NO napisał(a):Winę za taki stan rzeczy ponoszą solidarnie:
1. Kościół Katolicki w Polsce i jego kulawa nauka społeczna (niezgodna z nauczaniem JP II)oraz archaiczne metody wychowawcze,
2. Chorzy rodzice i tradycyjny, chory, system rodzinny z regionalnymi jeszcze bardziej patologicznymi naleciałościami,
3. Szkoła,
4. Media, w tym katolickie i pseudokatolickie,
5. Ogólnospołeczne przyzwolenie dla patologii (np. dla piesków sikających w windzie w obecności właścicieli).
W opozycji zaś (całkiem zasadnie):
Gregoriano napisał(a):Poraz n-ty chcesz prowokować czy dyskutować?
Było by miło gdyś udowodnił swoje tezy. Nie twierdze, iż Kościół jest "święty", jednak chyba troche przesadzasz z tym przypisywaniem winy katolikom. Dlaczego nie wspomniałeś o sekularyzacji, laicyzacji? Nie można za wszystko winić duszpasterstwo i ściągać wine z człowieka i zwalić na kogoś! Chyba jesteśmy wolni!
Ja zgadzam się z
NO w punktach: 2-5 niemal zupełnie. W pierwszym zaś, tak na 50 procent.

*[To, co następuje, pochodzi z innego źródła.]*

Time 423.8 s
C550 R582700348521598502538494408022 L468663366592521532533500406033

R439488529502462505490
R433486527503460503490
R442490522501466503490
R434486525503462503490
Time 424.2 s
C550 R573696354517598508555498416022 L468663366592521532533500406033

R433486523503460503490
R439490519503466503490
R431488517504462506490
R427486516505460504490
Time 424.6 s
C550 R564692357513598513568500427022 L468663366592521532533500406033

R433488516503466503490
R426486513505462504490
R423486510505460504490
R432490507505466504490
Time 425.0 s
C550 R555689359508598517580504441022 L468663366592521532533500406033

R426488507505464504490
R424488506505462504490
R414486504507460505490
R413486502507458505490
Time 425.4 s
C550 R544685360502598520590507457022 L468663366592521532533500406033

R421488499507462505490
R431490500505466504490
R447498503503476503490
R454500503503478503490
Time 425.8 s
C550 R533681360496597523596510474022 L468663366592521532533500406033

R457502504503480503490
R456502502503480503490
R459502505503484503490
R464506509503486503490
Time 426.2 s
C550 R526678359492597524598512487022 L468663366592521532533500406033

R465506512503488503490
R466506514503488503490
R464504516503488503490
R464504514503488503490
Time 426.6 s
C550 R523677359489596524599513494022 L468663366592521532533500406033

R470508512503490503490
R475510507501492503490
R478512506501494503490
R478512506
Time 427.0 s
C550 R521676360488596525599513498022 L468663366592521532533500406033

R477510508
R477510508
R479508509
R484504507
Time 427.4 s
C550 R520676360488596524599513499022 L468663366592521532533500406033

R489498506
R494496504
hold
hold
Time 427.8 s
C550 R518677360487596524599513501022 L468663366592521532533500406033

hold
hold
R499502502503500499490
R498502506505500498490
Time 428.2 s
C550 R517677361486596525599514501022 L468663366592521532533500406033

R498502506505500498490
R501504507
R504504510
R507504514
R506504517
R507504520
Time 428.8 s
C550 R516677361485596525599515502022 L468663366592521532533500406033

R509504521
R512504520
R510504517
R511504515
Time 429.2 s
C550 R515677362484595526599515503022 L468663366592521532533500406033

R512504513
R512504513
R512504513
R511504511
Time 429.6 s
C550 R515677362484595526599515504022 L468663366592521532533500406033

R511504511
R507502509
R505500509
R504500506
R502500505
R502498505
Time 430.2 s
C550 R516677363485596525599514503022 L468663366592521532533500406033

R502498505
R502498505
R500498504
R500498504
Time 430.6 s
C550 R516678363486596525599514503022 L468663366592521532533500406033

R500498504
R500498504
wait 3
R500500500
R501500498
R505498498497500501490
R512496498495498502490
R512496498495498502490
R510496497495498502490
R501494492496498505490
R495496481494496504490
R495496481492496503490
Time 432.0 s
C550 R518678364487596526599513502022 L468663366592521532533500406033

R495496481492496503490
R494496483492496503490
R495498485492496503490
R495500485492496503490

Nauczanie JPII "leży" w Kościele Naszym. Chyba przede wszystkim dlatego, że jest to dość trudny język. Po 2 zaś, kamieniem młyńskim jest nasz "hura-katolicyzm", gdzie z JPII robi sie transparent, którym mozna wymachiwać tam, siam i owam ( z całym szacunkiem do Sługi Bożego) - tak ja to czuję. Kuleje KNS, ponieważ jest też pewna lękliwość w Kościele: łatwo dziś stać się przedmiotem kpin i drwin, a i tez nie raz mieć wezwanie do kuratora, celem tłumaczenia się.
Poza tym, sam styl duszpasterstwa zdaje się być nie ewangeliczny. Pan Jezus nauczał dorosłych, zaś dzieci błogosławił. Kościół zaś czyni dokładnie odwrotnie. Kościół ma do czynienia z dziećmi przez kilkanaście godzin w tygodniu. Rodzice - całą dobę. Tu trzeba chyba zacząć poprawki robić.